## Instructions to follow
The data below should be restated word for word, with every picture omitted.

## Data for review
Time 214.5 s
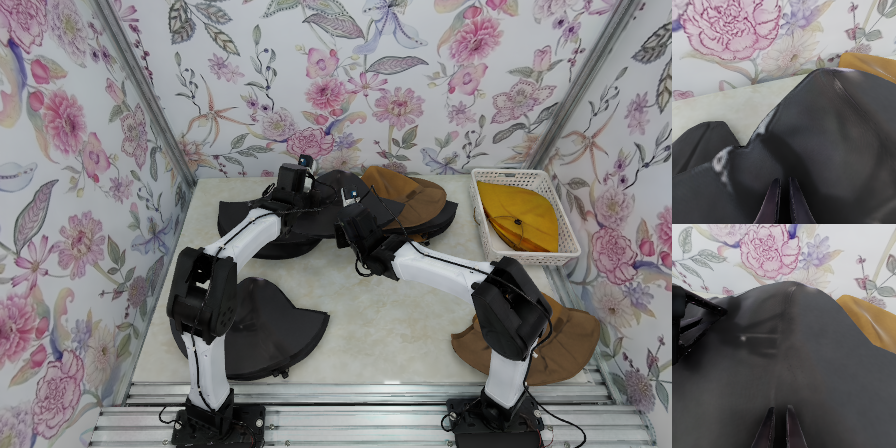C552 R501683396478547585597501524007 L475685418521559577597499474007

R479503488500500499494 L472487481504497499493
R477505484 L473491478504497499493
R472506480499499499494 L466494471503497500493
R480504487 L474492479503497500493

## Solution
Time 214.5 s
C552 R501683396478547585597501524007 L475685418521559577597499474007

R479503488500500499494 L472487481504497499493
R477505484 L473491478504497499493
R472506480499499499494 L466494471503497500493
R480504487 L474492479503497500493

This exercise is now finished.